John Haas' 1/48 Ki-78 Project ~ Part Three


In the third part of his 1/48 scale Ki-78 scratchbuilding project, with the basic structure now completed, John found that adding the small details took just as long as crafting the larger pieces. He started by constructing the interior of the wheel wells, improvising as no clear photographs of them were available.  The interior colour of the wheel wells and covers seemed to be rather dark, so John chose a medium green. 


Next the cockpit interior, again no photographs to work from, so John had to create everything with just a nod towards the cockpit of the Ki-61. 


For the undercarriage John thought he might be able to find suitable parts from the spares department, but alas, nothing was usable - everything was sold out! So the struts were handmade from spruce,  including the tiny scissors. He had more luck with the wheels, which came from an old Tamiya 1/50 scale Ki-100. Very old indeed! And the Ki-100's prop blades proved to be spot on too!
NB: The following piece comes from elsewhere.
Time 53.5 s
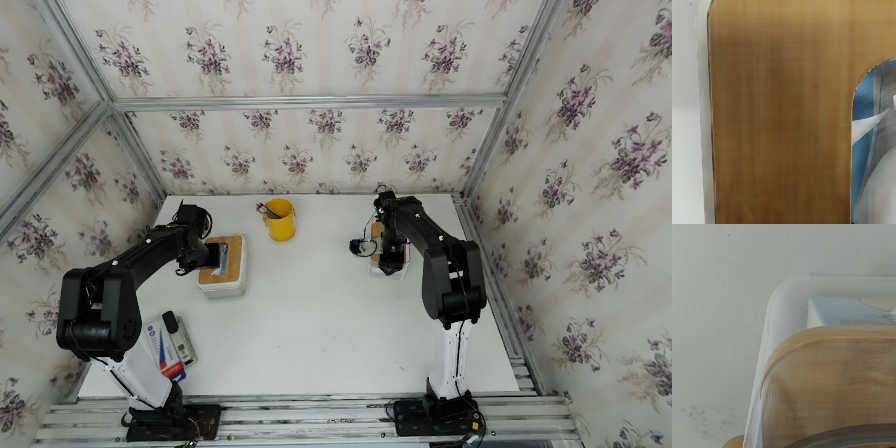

So far so good. In the next part John will be the fabricating the exhausts, and the last important hurdle - the fitting of the canopy. That is a tricky business, where it is quite easy to remove too much material and then have to start all over again. Until next time . . . 

(Parts One and Two of John's Ki-78 project may be found here and here).

Image credits: All photos © 2018 John Haas



3 comments:

73north said...

wonderful work ,I know how much hard work and effort has clearly gone into this model ! -
for example ,
I once decided to get the Hasegawa Typhoon altered to become the Hawker Tornado 1st prototype , and even with the help of a professional model company in Glasgow , for extra parts , it was a really hard build , I had Plastic Underside Ventral Radiators and the Nose altered to the shape of the Tornado .
even then , it took a lot of work .
I gifted it to my Brother , and 4 years later it was destroyed in an accident whilst on display
anyway , impressive work !

Vedran Kalamiza said...

Truly inspiring work!

Dan Salamone said...

A tribute to patience for sure. Great work, John.